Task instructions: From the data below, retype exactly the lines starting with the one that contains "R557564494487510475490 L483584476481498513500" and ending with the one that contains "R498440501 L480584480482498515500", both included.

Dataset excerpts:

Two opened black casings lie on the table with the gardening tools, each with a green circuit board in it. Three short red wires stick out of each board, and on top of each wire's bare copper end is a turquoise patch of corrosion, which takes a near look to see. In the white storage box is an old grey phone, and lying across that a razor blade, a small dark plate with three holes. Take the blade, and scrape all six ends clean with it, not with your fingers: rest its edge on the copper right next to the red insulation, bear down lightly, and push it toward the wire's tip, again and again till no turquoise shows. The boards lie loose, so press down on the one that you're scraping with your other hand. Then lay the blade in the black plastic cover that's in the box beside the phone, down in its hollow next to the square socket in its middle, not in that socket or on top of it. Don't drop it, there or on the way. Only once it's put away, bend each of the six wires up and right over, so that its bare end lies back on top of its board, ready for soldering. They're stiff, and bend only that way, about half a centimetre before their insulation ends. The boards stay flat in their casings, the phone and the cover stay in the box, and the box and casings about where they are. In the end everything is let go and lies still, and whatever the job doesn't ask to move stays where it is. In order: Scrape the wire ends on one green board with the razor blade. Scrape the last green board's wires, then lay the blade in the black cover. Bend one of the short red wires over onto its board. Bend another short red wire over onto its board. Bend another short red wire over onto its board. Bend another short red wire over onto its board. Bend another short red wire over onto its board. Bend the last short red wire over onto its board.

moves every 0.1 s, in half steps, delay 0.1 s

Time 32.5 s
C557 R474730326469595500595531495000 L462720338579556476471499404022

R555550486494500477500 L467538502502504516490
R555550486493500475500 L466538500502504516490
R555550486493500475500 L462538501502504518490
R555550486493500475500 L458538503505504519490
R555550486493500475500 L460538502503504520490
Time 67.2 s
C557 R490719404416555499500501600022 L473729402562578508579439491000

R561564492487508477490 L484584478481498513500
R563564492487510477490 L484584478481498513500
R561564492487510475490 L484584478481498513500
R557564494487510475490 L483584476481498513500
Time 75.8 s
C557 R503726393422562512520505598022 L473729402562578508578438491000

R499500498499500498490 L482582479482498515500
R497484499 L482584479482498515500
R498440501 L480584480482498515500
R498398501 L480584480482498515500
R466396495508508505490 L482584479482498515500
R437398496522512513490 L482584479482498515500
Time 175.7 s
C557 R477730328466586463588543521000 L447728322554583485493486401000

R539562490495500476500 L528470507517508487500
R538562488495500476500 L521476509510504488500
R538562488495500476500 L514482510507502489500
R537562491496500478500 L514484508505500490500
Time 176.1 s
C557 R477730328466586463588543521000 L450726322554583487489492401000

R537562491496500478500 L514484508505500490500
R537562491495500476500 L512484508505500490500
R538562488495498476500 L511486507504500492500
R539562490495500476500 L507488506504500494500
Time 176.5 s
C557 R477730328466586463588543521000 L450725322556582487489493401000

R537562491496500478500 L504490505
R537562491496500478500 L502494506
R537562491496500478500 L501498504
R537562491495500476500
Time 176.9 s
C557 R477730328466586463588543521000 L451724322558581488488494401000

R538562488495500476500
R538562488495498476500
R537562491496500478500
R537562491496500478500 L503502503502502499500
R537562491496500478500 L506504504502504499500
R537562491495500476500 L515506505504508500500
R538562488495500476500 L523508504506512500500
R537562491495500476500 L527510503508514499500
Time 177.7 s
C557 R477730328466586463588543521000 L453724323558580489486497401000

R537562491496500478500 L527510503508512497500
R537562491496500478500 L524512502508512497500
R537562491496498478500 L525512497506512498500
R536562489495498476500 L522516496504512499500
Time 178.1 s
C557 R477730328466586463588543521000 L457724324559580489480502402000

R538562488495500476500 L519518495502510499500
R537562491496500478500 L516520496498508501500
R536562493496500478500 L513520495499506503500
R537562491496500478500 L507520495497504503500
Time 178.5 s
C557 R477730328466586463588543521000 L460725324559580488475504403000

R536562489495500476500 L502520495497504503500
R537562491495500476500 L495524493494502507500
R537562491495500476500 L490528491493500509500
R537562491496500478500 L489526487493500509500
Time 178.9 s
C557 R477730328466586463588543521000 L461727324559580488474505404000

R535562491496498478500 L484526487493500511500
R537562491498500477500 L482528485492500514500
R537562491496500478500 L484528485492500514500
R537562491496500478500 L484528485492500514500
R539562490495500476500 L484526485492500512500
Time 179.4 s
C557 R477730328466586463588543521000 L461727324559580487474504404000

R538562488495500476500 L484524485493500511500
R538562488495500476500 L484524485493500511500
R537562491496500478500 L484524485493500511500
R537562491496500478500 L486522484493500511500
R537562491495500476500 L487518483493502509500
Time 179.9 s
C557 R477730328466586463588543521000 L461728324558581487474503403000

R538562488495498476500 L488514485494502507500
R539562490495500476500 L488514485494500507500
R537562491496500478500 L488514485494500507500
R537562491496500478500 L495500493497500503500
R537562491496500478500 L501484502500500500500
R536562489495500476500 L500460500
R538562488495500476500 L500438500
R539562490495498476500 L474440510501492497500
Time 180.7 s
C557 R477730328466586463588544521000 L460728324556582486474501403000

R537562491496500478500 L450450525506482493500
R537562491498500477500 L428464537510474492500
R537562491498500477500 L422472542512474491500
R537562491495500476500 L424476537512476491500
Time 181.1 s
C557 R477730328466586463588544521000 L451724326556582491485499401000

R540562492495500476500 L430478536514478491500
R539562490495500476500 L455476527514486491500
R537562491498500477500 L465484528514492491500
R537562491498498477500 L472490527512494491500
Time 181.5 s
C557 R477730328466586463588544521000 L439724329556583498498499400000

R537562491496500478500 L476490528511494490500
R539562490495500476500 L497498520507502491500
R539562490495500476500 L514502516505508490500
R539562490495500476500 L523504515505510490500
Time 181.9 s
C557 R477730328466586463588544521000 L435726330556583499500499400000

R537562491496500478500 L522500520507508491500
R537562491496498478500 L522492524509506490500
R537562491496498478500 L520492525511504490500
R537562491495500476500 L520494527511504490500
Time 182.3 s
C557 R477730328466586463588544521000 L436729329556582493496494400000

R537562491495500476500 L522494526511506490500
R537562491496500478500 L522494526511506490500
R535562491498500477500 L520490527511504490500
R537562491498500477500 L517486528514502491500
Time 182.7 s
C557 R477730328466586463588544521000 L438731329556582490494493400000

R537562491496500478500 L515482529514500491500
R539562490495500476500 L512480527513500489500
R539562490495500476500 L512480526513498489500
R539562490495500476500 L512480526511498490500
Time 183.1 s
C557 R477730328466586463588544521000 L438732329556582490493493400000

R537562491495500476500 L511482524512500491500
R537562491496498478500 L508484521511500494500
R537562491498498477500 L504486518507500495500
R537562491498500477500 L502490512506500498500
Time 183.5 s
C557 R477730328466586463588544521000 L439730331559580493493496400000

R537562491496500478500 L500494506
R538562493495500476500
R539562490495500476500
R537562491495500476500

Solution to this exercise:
R557564494487510475490 L483584476481498513500
Time 75.8 s
C557 R503726393422562512520505598022 L473729402562578508578438491000

R499500498499500498490 L482582479482498515500
R497484499 L482584479482498515500
R498440501 L480584480482498515500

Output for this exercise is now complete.